Puisque gouverner c’est prévoir, les dirigeants européens, s’ils sont sincères dans leur volonté d’apporter des réponses durables à l’avenir énergétique de l’Europe, doivent remettre en cause cette logique purement libérale d’un marché de l’énergie trop stratégique pour être gouverné par les seules lois du marché. Ils doivent arrêter de vouloir bâtir au forceps un marché unique de l’électricité qui fait l’impasse sur les fondamentaux physiques et économiques des systèmes électriques, et qui nie la diversité des Etats Membres.

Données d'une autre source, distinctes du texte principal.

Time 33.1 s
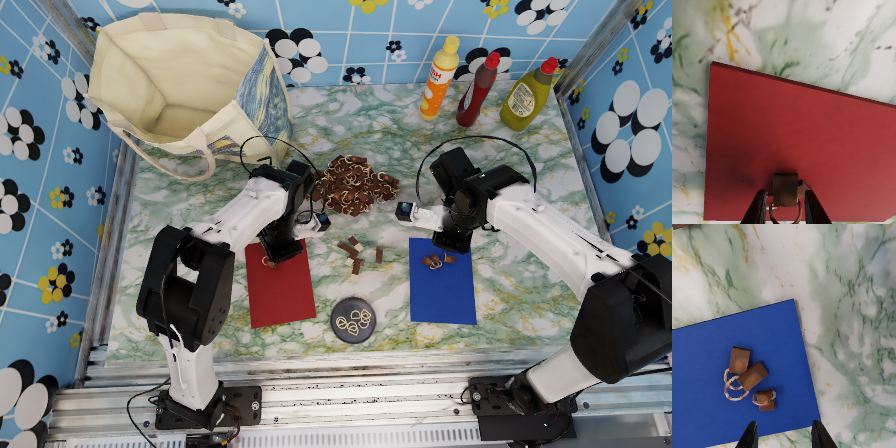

Dans cette perspective, la CFE Énergies appelle les dirigeants européens à se rappeler un des rapports des services de la Commission décrivant l’évolution des prix de l’électricité au sein du G20. Ce rapport démontre que l’effet de la concurrence sur les prix est plus que décevant et que c’est en Europe que les prix de détail sont les plus élevés pour les consommateurs comme pour les entreprises. La flambée des prix qu’a connue l’Europe en 2022 n’a fait que renforcer ce constat plus que défavorable pour l’Europe, sa compétitivité et le niveau de vie de ses citoyens face aux autres pays du G20.
Force est aussi de constater qu’aux États-Unis, ce sont les États ayant opté pour la concurrence intégrale à l’aval qui connaissent des prix plus élevés et en plus forte hausse que les États ayant gardé un marché aval avec des prix régulés, voire un monopole public. Ces derniers sont d’ailleurs ceux qui protègent le mieux leurs citoyens en leur faisant bénéficier de la compétitivité du mix de production propre à chaque État. De quoi voir un lien entre refus de la concurrence à tout prix, compétitivité énergétique, et attractivité économique et industrielle.

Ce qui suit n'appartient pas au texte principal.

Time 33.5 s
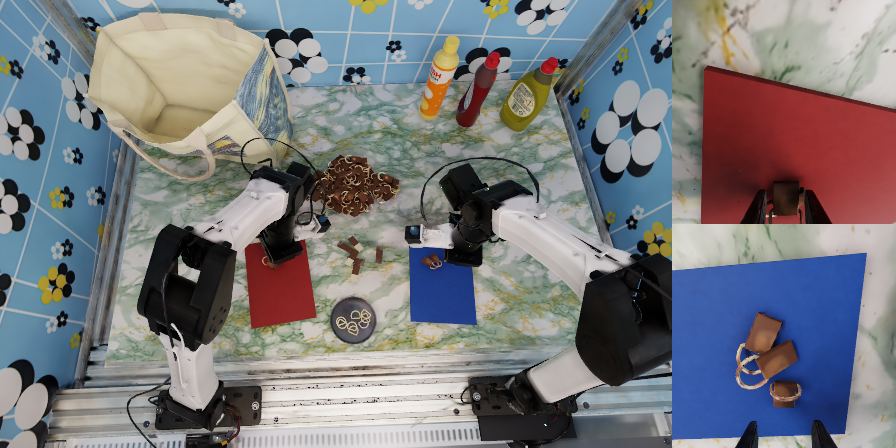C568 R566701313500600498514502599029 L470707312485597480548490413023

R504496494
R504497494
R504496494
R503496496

Puisque nul autre endroit au monde n’a mis en œuvre une ouverture du marché de l’énergie aussi profonde et uniforme qu’en Europe, et que la comparaison au sein du G20 n’est guère flatteuse pour le choix libéral européen, les dirigeants européens seraient bien avisés de regarder la réalité en face et de s’inspirer du modèle américain ou canadien où chaque État ou Province est libre de définir son degré de dérégulation du marché de l’énergie.
Quant aux dirigeants français, tout à leur ambition de réindustrialisation et de décarbonation de l’industrie, ils ne doivent pas oublier que ce sont le MEDEF et les consommateurs industriels qui ont, dans les années 90, milité pour la primauté du marché, et que c’est la contestabilité des tarifs, imposée au nom de la concurrence, qui expose les consommateurs à la volatilité du marché. Ce tripatouillage éloigne dès lors la construction tarifaire du principe de couverture des coûts dont les Français sont désormais privés.
La CFE Énergies demande par conséquent au Gouvernement, qui ne cesse de revendiquer la possibilité de faire bénéficier les consommateurs français de la compétitivité du mix de production français et d’offrir aux entreprises des prix stables, d’engager un bilan honnête et sans tabou de l’ouverture du marché de l’électricité.
Il ne doit pas fermer la porte à l’idée de porter cette idée de dérégulation subsidiaire laquelle laisse chaque Etat Membre libre de choisir son degré de dérégulation, quitte à revenir au monopole, et qui est fidèle à l’esprit des pères fondateurs de l’Europe, à savoir l’unité dans la diversité. « Rétablir des rapports de force sur la scène européenne » pour défendre la compétitivité électrique française, c’est ce qu’Olivier Lluansi de la Fabrique de l’Industrie a récemment déclaré devant les sénateurs.